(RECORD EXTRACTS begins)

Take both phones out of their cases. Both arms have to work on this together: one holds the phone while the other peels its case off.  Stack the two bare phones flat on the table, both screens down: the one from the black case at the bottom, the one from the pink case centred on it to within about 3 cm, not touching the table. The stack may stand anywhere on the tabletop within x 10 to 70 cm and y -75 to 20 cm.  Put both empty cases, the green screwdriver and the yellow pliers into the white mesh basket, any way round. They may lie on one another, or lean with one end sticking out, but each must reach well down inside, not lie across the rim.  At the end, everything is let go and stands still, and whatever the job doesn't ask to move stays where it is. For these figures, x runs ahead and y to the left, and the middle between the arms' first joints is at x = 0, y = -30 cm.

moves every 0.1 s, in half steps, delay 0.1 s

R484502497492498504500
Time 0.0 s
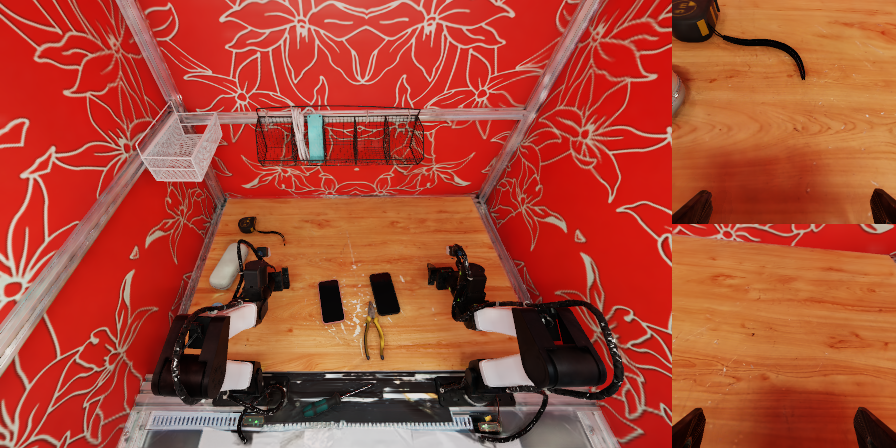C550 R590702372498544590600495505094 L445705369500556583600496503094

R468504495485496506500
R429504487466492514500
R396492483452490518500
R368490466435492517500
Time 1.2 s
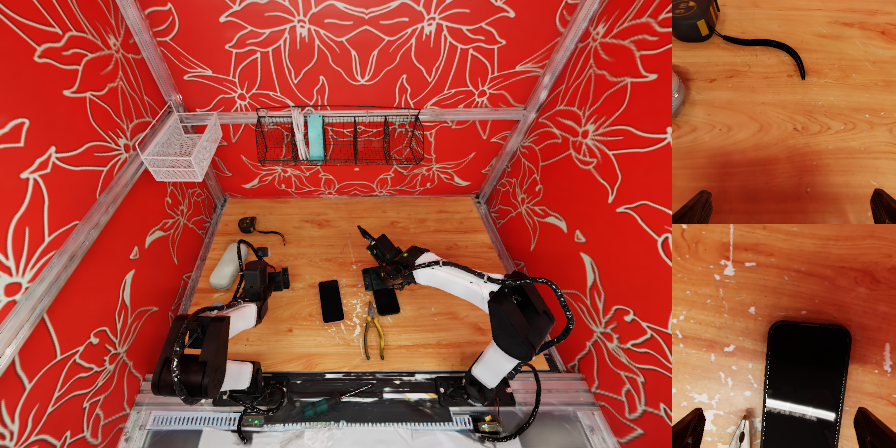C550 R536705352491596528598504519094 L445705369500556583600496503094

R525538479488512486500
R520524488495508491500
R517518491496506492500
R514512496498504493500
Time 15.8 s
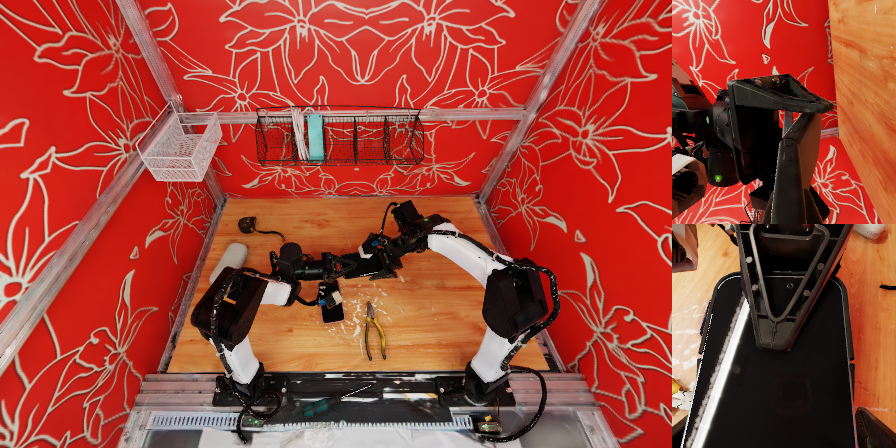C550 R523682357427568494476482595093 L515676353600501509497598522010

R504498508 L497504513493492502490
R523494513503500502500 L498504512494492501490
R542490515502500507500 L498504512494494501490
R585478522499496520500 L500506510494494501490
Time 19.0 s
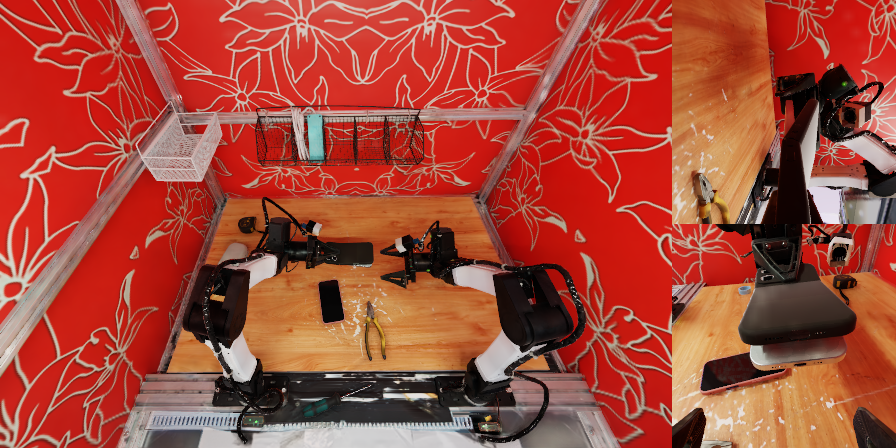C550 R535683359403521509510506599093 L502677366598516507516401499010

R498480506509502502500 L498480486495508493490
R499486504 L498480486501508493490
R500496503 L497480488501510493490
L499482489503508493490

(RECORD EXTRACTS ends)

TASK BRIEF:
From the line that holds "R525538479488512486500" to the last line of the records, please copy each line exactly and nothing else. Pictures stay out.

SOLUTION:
R525538479488512486500
R520524488495508491500
R517518491496506492500
R514512496498504493500
Time 15.8 s
C550 R523682357427568494476482595093 L515676353600501509497598522010

R504498508 L497504513493492502490
R523494513503500502500 L498504512494492501490
R542490515502500507500 L498504512494494501490
R585478522499496520500 L500506510494494501490
Time 19.0 s
C550 R535683359403521509510506599093 L502677366598516507516401499010

R498480506509502502500 L498480486495508493490
R499486504 L498480486501508493490
R500496503 L497480488501510493490
L499482489503508493490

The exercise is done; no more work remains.